Quantification of IMS from eNA samples would increase the value of eNA for management significantly (Ramón-Laca et al. 2021). The current systems that provide presence or absence records of any given IMS per eNA sample can generate limited quantitative information if sampling regimes are extensive enough to model occupancy of IMS from frequency of occurrence data. This approach can even generate rank abundance of the higher abundance species within a defined group (Skelton et al. 2022). However, true population size estimates of specific IMS may be possible if genotypes can be reliably generated from eNA samples. Genetic mark-recapture approaches are a proven method for estimating the size of any animal population (e.g. Beatty et al. 2022). Close-kin mark recapture methods are an alternative, and because they focus on single sampling events may be particularly appealing for IMS studies (Ruzzante et al. 2019). Progress in genotype extraction from eNA alone has come from mitochondrial haplotype sequencing (Dugal et al. 2022). However, the most likely way to identify complete genotypes is by single cell environmental cell genotyping (Bump and Lubeck 2023). If single cell genotyping from environmental samples becomes more reliable and affordable, it will allow genetic mark-recapture, or close-kin mark-recapture population size analysis of particular species from seawater samples.

Conclusion

Distillation of the ranked research priorities that our analyses identified leads to several research priorities that would improve management efficacy when applying eNA for IMS detection. These include:

  1. 1.

    Developing management-relevant biological insights from the datasets developed for IMS detection. This would involve iterative interaction between managers and researchers to develop a shared understanding of the information that eNA metabarcoding can deliver.

  2. 2.

    Production of frameworks for robust sampling design for eDNA-based IMS detections. The current sampling and statistical frameworks for IMS detection need to be improved to provide probabilities of true detection and distribution estimates.

  3. 3.

    Improving DNA barcode libraries. DNA barcode libraries need to represent the full range of IMS, as well as their near relatives to avoid misidentifications, especially for species that have native congenerics.

  4. 4.

    Better sampling methods. eNA sampling and preservation methods should be faster, cheaper, allow sampling in remote locations, by non-experts or automated samplers.

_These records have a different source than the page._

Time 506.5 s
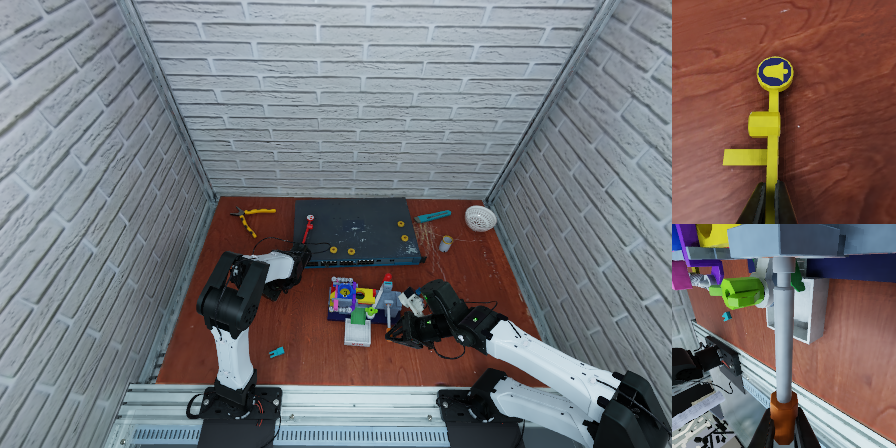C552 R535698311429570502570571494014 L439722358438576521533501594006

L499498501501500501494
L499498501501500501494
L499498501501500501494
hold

Management priorities for IMS detection synthesised from highly-ranked themes of the workshops were:

  1. 1.

    Community empowerment and knowledge feedback with eNA tools. Generating a community appreciation for marine biodiversity and IMS management could be enhanced.

  2. 2.

    Bridging the gap between science and policy. Policies for IMS detection with eNA don’t keep up with the changing science, and are frequently under-informed on the capacity for eNA analyses to deliver different data types. A clear example is identifying how the needs of the Ballast Water Convention can be met with eNA methods.

  3. 3.

    Educating policy makers, practitioners and the community on the strengths, weaknesses, details, and changing nature of eNA analysis. The field of eNA analysis is evolving rapidly. We need policy makers who are educated in current methods and have opportunities to keep up to date as the field evolves.

The Utopia of a perfect eNA-based IMS detection system would be a cost-effective, field-deployable method that can identify any IMS with perfect accuracy from any substrate sampled by autonomous systems or untrained humans. Utopias of any sort are never reached, but they provide a useful paradigm to work towards. Like any IMS detection system, there are inherent limitations of using eNA as an IMS detection method, but it remains the most powerful method for this application that we have.

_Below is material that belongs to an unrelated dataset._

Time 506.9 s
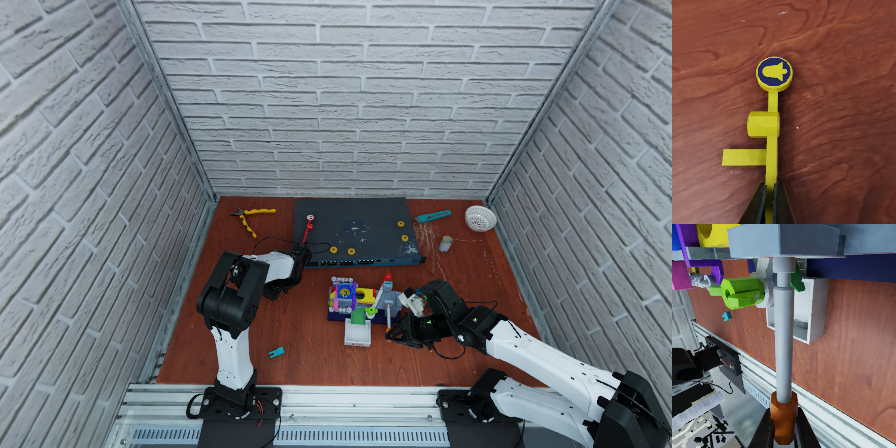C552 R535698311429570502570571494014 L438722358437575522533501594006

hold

There are clear paths to improvement of current eNA technologies that should yield IMS management value far beyond the simple detections that are currently being generated. The potential for this field to contribute to real world marine ecosystem health is vast, and we hope that policy makers and experts on eNA detection of IMS will continue to work together to develop the most effective management systems for the ongoing global problem of IMS.